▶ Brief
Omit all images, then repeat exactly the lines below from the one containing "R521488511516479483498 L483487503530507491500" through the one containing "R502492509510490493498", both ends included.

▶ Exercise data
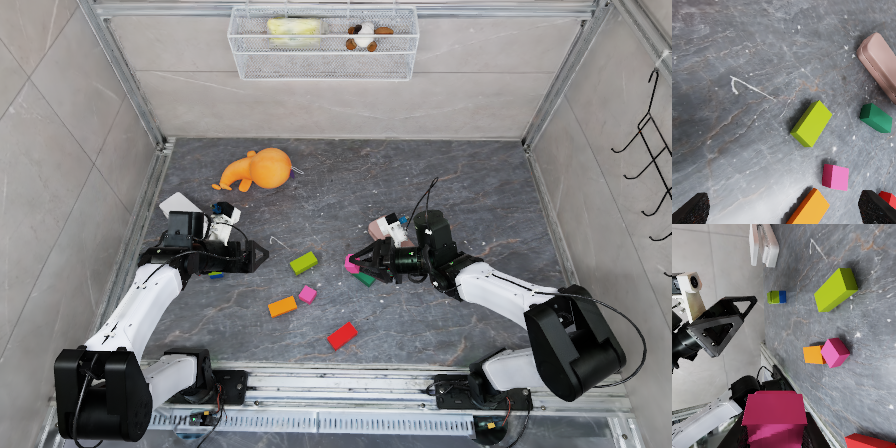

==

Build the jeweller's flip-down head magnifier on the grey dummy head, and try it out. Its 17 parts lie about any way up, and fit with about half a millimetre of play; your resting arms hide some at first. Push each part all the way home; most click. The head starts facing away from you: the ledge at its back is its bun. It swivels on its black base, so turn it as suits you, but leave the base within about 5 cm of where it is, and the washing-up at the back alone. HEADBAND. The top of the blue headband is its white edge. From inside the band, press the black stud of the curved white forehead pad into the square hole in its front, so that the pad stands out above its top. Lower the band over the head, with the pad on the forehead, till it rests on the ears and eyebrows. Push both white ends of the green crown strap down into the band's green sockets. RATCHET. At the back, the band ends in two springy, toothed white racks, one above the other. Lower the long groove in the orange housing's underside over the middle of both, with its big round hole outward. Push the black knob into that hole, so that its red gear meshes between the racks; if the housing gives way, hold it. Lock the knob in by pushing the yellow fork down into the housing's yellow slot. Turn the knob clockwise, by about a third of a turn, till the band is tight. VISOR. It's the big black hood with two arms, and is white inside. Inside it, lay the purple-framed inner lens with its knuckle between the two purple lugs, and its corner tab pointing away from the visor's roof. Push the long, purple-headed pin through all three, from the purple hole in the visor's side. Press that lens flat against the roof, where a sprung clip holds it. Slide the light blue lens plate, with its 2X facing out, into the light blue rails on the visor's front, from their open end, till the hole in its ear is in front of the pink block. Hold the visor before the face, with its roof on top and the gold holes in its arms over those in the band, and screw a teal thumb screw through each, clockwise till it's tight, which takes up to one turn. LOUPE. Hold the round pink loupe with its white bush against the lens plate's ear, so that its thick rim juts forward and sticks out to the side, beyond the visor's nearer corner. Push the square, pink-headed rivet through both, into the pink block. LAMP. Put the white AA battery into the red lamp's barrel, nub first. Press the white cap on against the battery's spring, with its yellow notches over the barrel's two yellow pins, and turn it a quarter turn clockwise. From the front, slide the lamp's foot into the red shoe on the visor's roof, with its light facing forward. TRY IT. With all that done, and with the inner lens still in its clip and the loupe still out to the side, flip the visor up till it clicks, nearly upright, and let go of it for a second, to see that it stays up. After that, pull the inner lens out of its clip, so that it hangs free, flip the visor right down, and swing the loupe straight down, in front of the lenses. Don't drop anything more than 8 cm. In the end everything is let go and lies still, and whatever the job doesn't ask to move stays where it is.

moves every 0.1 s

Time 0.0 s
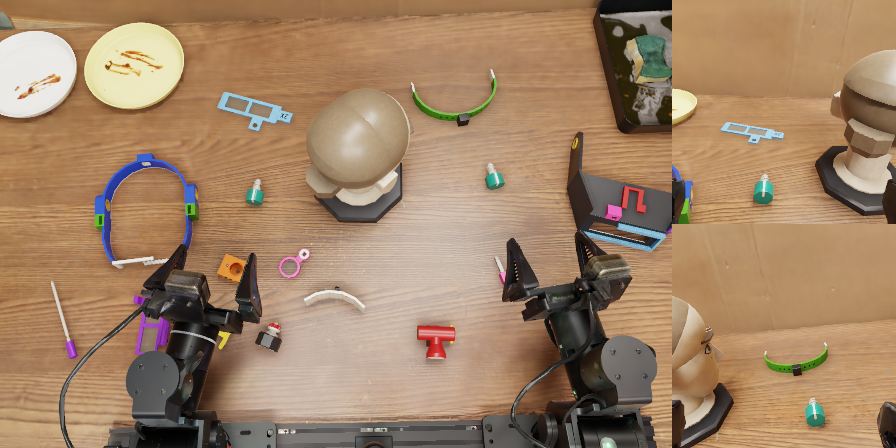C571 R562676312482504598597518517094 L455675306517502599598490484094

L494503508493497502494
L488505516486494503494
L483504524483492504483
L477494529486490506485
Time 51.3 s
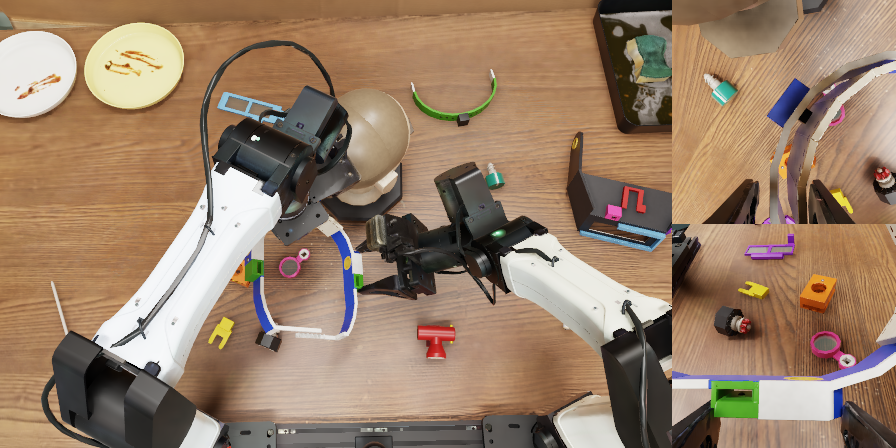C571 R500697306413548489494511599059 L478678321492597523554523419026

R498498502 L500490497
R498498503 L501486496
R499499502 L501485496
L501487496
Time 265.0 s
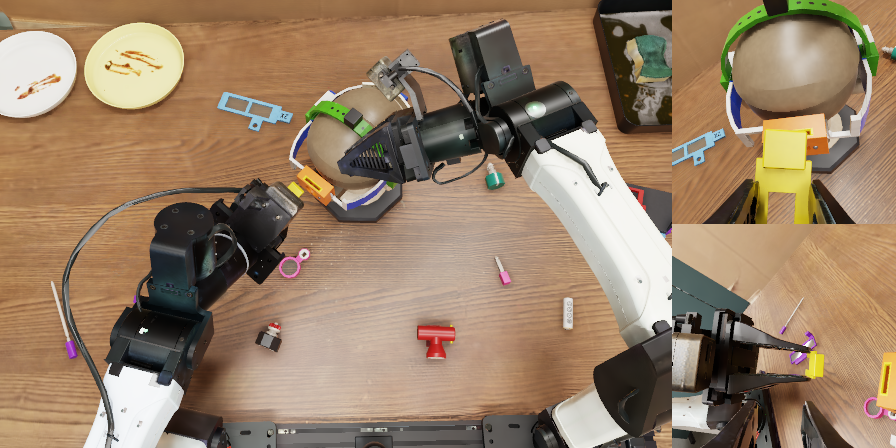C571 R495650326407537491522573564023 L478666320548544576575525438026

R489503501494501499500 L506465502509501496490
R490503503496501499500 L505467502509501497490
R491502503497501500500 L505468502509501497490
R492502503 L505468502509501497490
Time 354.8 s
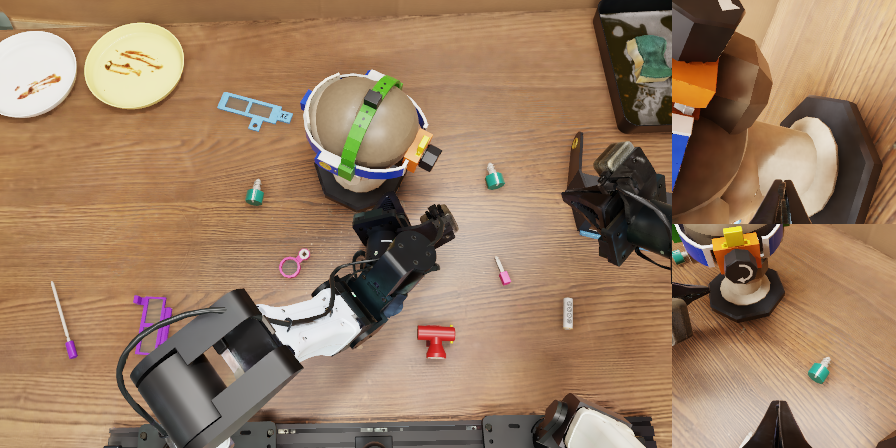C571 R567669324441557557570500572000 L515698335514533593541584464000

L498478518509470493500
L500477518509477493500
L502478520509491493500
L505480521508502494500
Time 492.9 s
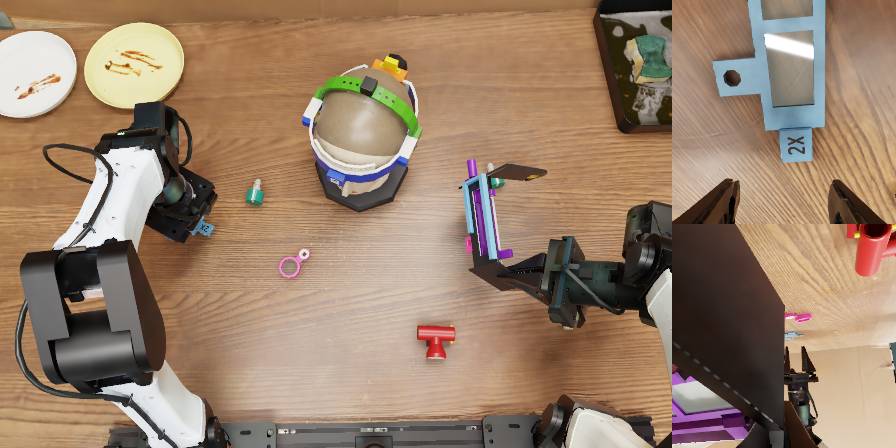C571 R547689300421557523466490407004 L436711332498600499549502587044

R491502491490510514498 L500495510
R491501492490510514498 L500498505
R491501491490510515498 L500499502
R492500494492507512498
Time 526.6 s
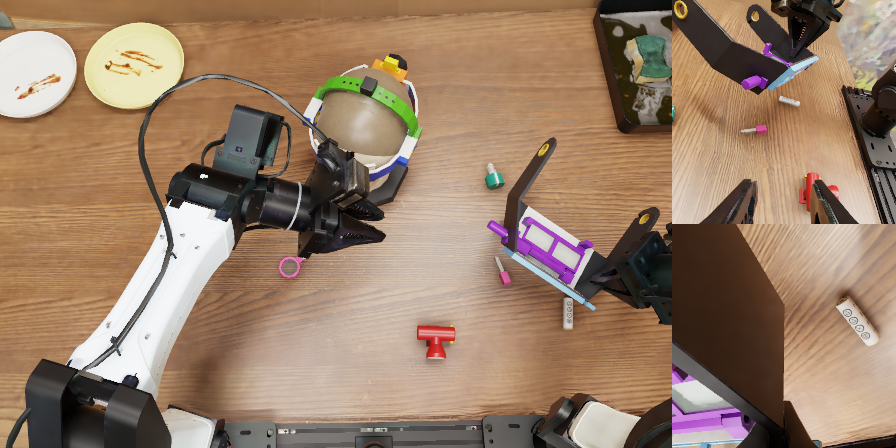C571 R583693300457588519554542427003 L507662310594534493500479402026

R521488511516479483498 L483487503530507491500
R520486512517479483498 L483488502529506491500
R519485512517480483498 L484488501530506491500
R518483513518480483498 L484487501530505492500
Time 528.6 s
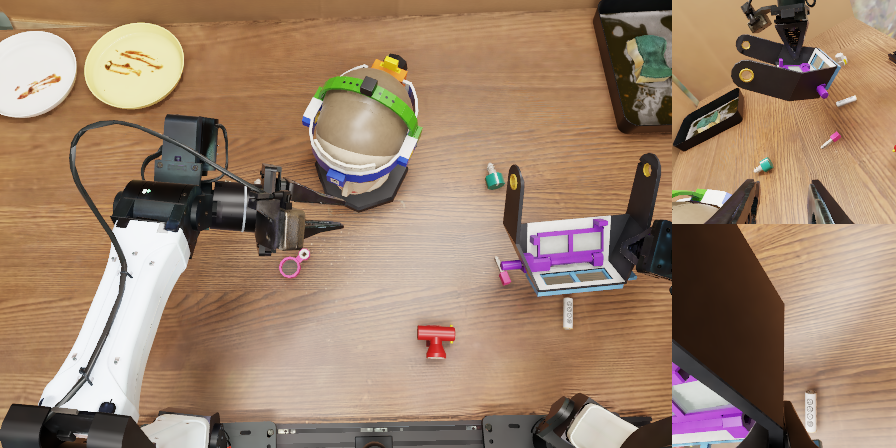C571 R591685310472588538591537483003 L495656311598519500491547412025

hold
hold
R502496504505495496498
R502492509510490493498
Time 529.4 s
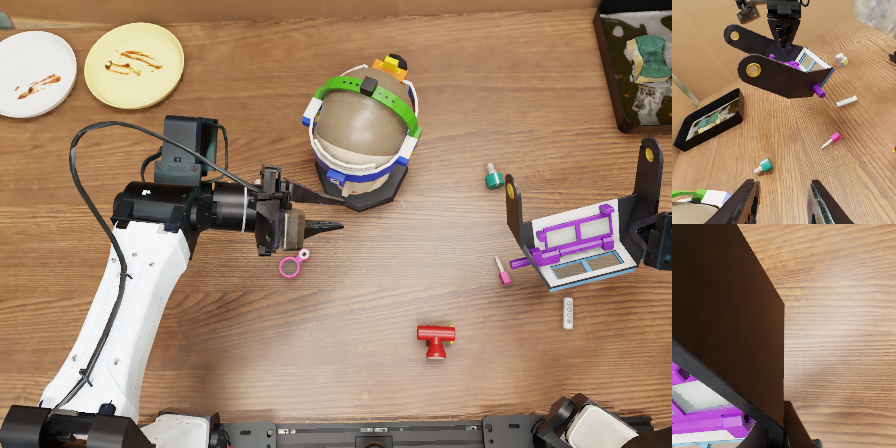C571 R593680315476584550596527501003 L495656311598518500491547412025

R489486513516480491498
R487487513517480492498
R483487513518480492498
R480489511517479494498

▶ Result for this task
R521488511516479483498 L483487503530507491500
R520486512517479483498 L483488502529506491500
R519485512517480483498 L484488501530506491500
R518483513518480483498 L484487501530505492500
Time 528.6 s
C571 R591685310472588538591537483003 L495656311598519500491547412025

hold
hold
R502496504505495496498
R502492509510490493498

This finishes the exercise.